On 17 Sep 2014, at 22:00, Paritesh Boyeyoko <parity.boy(a)gmail.com> wrote:
> On Tuesday 16 Sep 2014 17:36:41 Toralf F?rster wrote:
>> On 09/16/2014 03:35 AM, Paritesh Boyeyoko wrote:
>>> Hello --
>>> So, I was thinking that in the same way that Tor relays have port-based exit policies, could they not
>>> also have port-based entrance policies? I
>>
>> Beside the general answer (probably "NO") - you mean something, which cannot be handled by a firewall ?
>>
>>
>
> @Toralf
>
> Correct, this has nothing to do with firewalls. This is more about better utilisation of slow
> circuits/relays by deliberately choosing to push relatively lightweight traffic across them.
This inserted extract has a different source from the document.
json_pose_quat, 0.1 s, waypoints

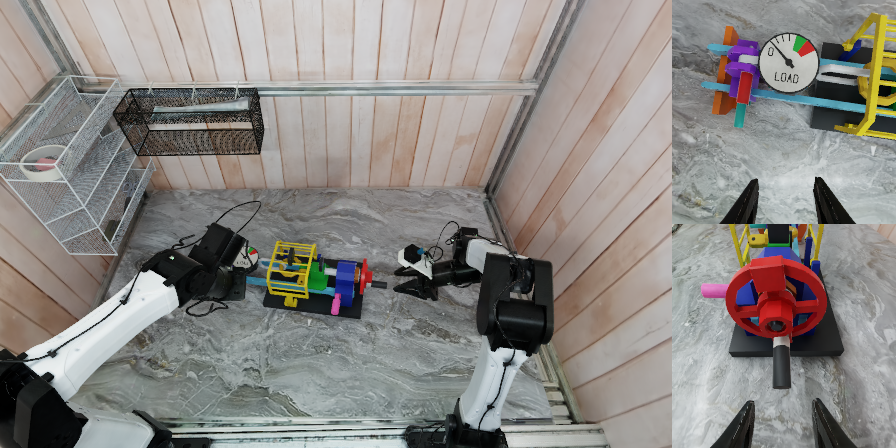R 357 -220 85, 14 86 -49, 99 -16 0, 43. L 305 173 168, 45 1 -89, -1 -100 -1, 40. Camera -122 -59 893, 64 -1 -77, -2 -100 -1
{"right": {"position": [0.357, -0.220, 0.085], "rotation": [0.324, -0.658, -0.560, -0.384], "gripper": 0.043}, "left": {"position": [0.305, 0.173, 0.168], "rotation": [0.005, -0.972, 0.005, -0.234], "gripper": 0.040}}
> IRC and XMPP do not need 10Mbit/s circuits, not even close.
>
> I'm not sure how Tor clients choose the relays they use to build a circuit, and I do realise that
>
> a) there are probably more slow relays than fast ones
> b) attempting to pre-build both a "fast circuit" and a "slow circuit" will reduce the number of
> candidates for each.
>
> I'm just looking for ways to drive more traffic across slow relays. :)
Paritesh,
I think it might help to make a distinction between latency (delay) and throughput (capacity), both of which are affected by router speed:
IRC, XMMP and SSH need low latency circuits, which are mostly correlated with high bandwidth relays.
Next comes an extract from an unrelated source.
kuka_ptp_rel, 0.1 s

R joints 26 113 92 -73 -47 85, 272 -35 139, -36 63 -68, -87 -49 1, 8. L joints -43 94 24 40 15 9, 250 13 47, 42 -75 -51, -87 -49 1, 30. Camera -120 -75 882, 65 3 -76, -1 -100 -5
Web Browsing (HTTP/S) and similar generally need both low-ish latency and high throughput, also correlated with high bandwidth relays.
File Downloads (HTTP/S, BitTorrent) can cope with high latency as long as the throughput is high (and the reliability is sufficient, but that's another matter).
But I can't actually see much need for high latency, low throughput relays - are there many protocols that would find that useful? (SMTP is the only one that comes to mind.)